Unrestrained conscious mice, preexposed to LPS (see LPS Challenge), were placed in a whole body plethysmographic chamber (Buxco Electronics) to analyze the respiratory waveforms. After 4 min of stabilization, mice received methacholine by aerosolization for 20 s (100 mM in the aerosolator's reservoir). The resulting BC was expressed as Penh = [Te (expiratory time)/40% of Tr (relaxation time) - 1] x Pef (peak expiratory flow)/Pif (peak inspiratory flow) x 0.67 according to the manufacturer's instructions. Results were expressed as {Delta}Penh, corresponding to differences between the basal and maximal values.

Analysis of Inflammation

Cells in BALF. To collect BALF, animals were anesthetized with 50 mg/kg ip of urethane, the tracheae were cannulated, and the lungs were washed five times with 0.5 ml of saline to provide 2.2 ml of BALF. Aliquots were used to count the total cell numbers using a Coulter Counter (model ZBI; Coulter Electronics, Hialeah, FL). Differential cell numbers were assessed by morphological analysis of cells after cytocentrifugation of BALF aliquots and May-Grünwald-Giemsa coloration.

Measurement of TNF-{alpha}. BALF supernatants were collected on ice, and TNF-{alpha} levels were determined within 2–3 h. Blood was also collected, serum was prepared by centrifugation, and TNF-{alpha} in the serum was measured within 2–3 h by an enzyme immunometric assay. This method relies on the reaction of thiol groups of monoclonal antibody (MAb) Fab' fragments with maleimido groups previously introduced into acetylcholinesterase (AchE) as previously described (12). Anti-murine TNF-{alpha} MAb MP6-XT22 and MP6-XT3 were purified from ascetic fluids (cloned hybridomas kindly provided by Dr. P. Minoprio, Institut Pasteur, Paris, France) using the affinity chromatography method on a protein G column (HiTrap affinity columns; Pharmacia Biotechnology, Uppsala, Sweden) after precipitation by ammonium sulfate. Characteristics of these rat anti-murine TNF-{alpha} MAb were described in detail elsewhere (1).
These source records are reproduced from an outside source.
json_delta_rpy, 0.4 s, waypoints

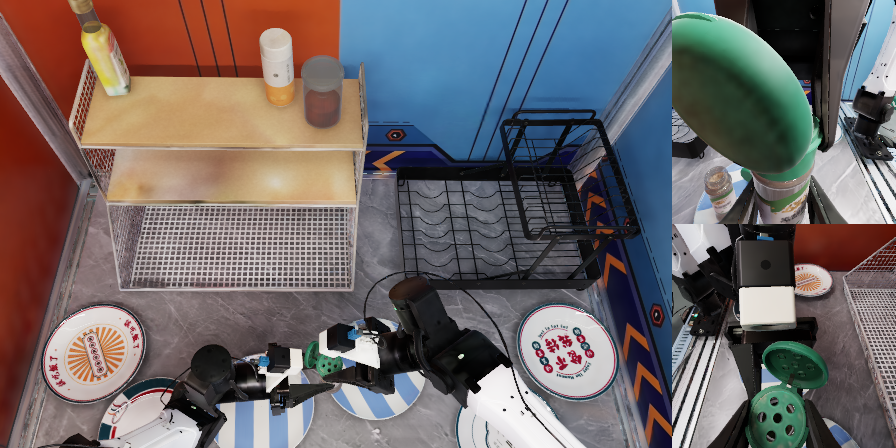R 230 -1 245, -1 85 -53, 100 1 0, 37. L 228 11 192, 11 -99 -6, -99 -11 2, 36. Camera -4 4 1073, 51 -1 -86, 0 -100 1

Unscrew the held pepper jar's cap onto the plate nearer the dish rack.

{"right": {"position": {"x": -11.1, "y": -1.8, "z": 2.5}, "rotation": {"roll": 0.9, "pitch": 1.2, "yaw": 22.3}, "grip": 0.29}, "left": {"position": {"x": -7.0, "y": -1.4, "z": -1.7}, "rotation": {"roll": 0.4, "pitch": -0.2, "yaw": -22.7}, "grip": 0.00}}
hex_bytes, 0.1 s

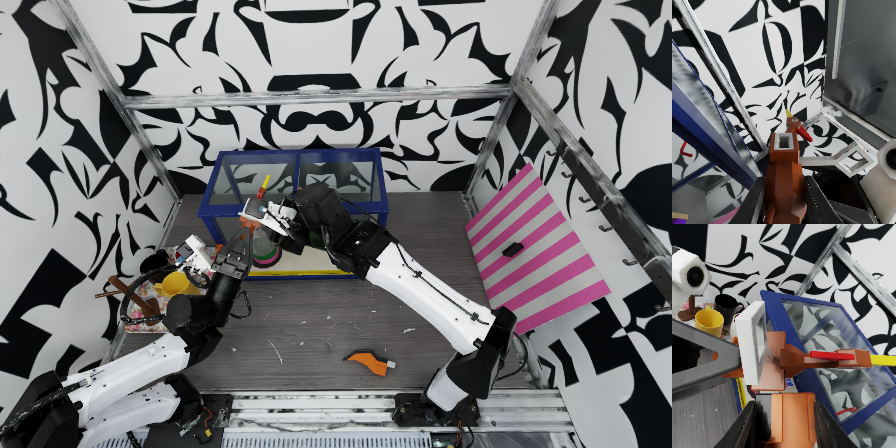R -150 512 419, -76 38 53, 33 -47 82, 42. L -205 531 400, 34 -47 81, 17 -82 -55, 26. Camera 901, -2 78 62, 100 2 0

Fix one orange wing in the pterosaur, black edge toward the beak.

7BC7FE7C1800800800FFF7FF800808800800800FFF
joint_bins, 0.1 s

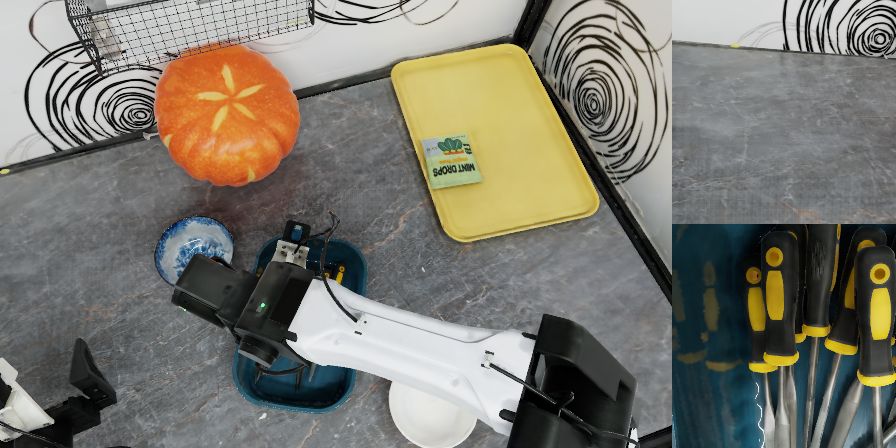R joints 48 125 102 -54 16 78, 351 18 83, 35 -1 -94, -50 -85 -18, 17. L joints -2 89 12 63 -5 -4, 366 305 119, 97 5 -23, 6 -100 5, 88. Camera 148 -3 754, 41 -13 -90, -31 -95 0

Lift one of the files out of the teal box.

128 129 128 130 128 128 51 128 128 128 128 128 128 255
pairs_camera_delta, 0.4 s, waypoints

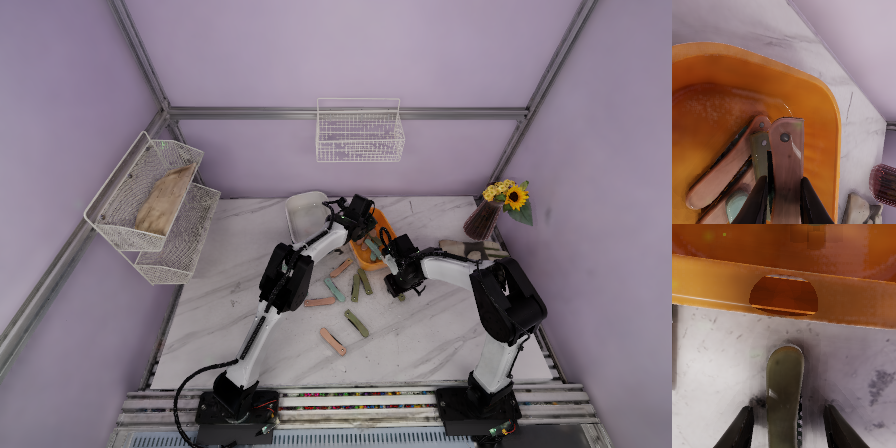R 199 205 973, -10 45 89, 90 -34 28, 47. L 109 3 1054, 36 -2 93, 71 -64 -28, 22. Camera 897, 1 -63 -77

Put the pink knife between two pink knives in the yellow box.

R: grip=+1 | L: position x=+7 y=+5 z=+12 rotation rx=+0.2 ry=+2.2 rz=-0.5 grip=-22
Immunometric assays were performed in 96-well microtiter plates (MaxiSorp; Nunc, Roskilde, Denmark) coated with 10 µg/ml of the rat anti-murine TNF-{alpha} MAb MP6-XT3, as described previously (31). The one-step procedure used for immunometric assays involved the simultaneous addition of 100 µl of TNF-{alpha} standards (15.6–1,000 pg/ml) or samples and 100 µl of the second rat anti-murine TNF-{alpha} MAb MP6-XT22-AchE conjugated at a concentration of 10 U/ml of Ellman's medium. After being incubated for 18 h at 4°C, the plates were extensively washed, and solid phase-bound AchE activity was determined colorimetrically by adding 200 µl of Ellman's medium. Absorbance was read at 405 nm with an automatic microplate reader (Dynatech MR 5000; Dynatech Laboratories, Saint-Cloud, France). The lower limit of detection of this assay was ~15 pg of TNF-{alpha}/ml sample.
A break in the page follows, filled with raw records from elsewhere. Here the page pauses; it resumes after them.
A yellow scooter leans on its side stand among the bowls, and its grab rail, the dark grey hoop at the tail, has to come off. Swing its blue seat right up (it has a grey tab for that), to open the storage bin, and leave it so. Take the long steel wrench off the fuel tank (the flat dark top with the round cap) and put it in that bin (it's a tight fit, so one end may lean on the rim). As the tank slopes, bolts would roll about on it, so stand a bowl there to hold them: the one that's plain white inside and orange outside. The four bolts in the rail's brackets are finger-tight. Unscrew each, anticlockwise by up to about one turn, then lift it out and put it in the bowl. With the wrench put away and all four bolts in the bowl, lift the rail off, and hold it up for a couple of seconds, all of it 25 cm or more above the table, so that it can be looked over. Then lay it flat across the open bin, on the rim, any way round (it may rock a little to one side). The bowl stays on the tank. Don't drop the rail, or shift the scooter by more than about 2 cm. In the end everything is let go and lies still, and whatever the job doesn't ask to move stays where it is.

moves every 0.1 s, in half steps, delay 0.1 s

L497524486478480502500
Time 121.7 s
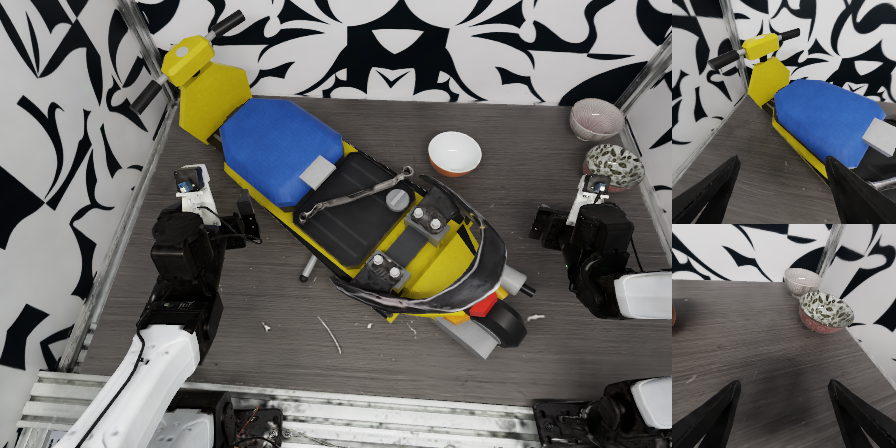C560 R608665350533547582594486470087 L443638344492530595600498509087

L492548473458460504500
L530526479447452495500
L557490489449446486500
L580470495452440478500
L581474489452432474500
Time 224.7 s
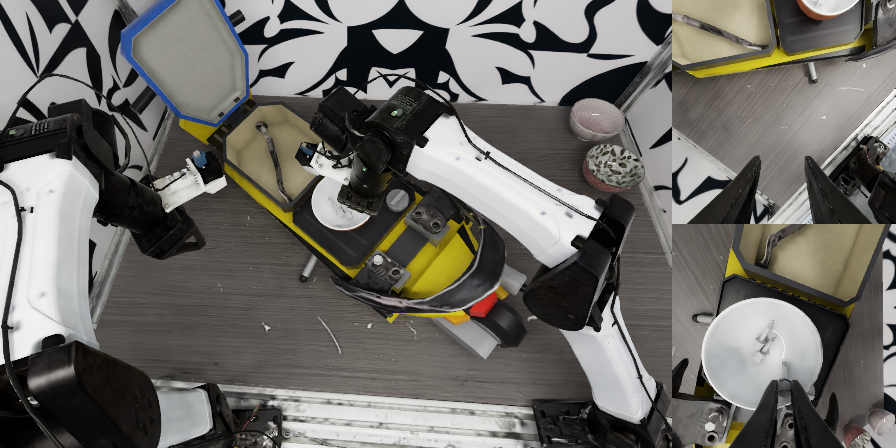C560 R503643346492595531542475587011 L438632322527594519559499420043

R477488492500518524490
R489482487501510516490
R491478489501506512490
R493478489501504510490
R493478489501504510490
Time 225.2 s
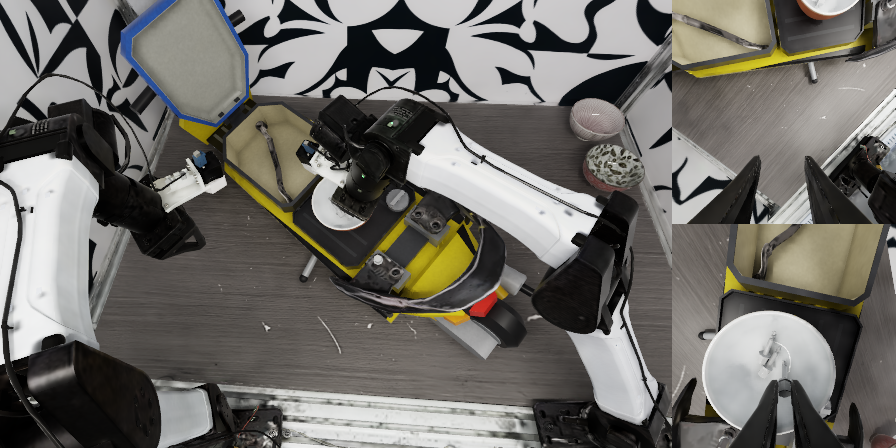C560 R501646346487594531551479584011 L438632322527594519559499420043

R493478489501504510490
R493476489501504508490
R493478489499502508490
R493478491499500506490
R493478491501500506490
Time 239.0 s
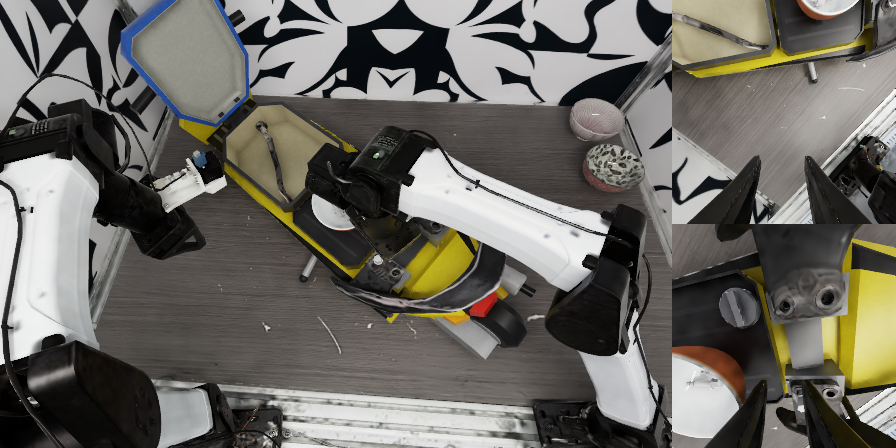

Determination of lung myeloperoxidase activity. After bronchoalveolar lavage, lung vessels were flushed to discard circulating blood. Thus, the left atrium was open, and 10 ml of saline were gently perfused into the right ventricle. The lungs were then removed from the thorax, blotted with gauze to remove blood, and frozen at -20°C until assay. Lung tissue myeloperoxidase (MPO) activity was determined following a previously described method (15) with minor modifications. Collected lungs were homogenized for 30 s (Potter-Elvehjem glass homogenizer; Thomas, Philadelphia, PA) at 4°C in 1 ml of PBS. The corresponding extracts were centrifuged (10,000 g, 10 min, 4°C), and supernatants containing hemoglobin were discarded. The pellets were resuspended in 1 ml of PBS supplemented with HTAB (0.5%) and EDTA (5 mM) and homogenized again. After centrifugation, 50 µl of supernatants were placed in a test tube with 200 µl PBS-HTAB-EDTA, 2 ml HBSS, 100 µl O-dianisidine dihydrochloride (1.25 mg/ml), and 100 µl H2O2 (0.05% = 0.4 mM). After 30 min of incubation while shaking at 37°C, the reaction was stopped by the addition of 100 µl of NaN3 (1%). The MPO activity was determined as change in absorbance at 460 nm.

Measurement of mIL-10 Concentrations

Peripheral blood samples were collected from retroorbital sinus or from intracardiac puncture at different time points. Concentrations of circulating mIL-10 protein were measured using a commercial ELISA kit specific for mIL-10 (Biosource International) according to the manufacturer's instructions.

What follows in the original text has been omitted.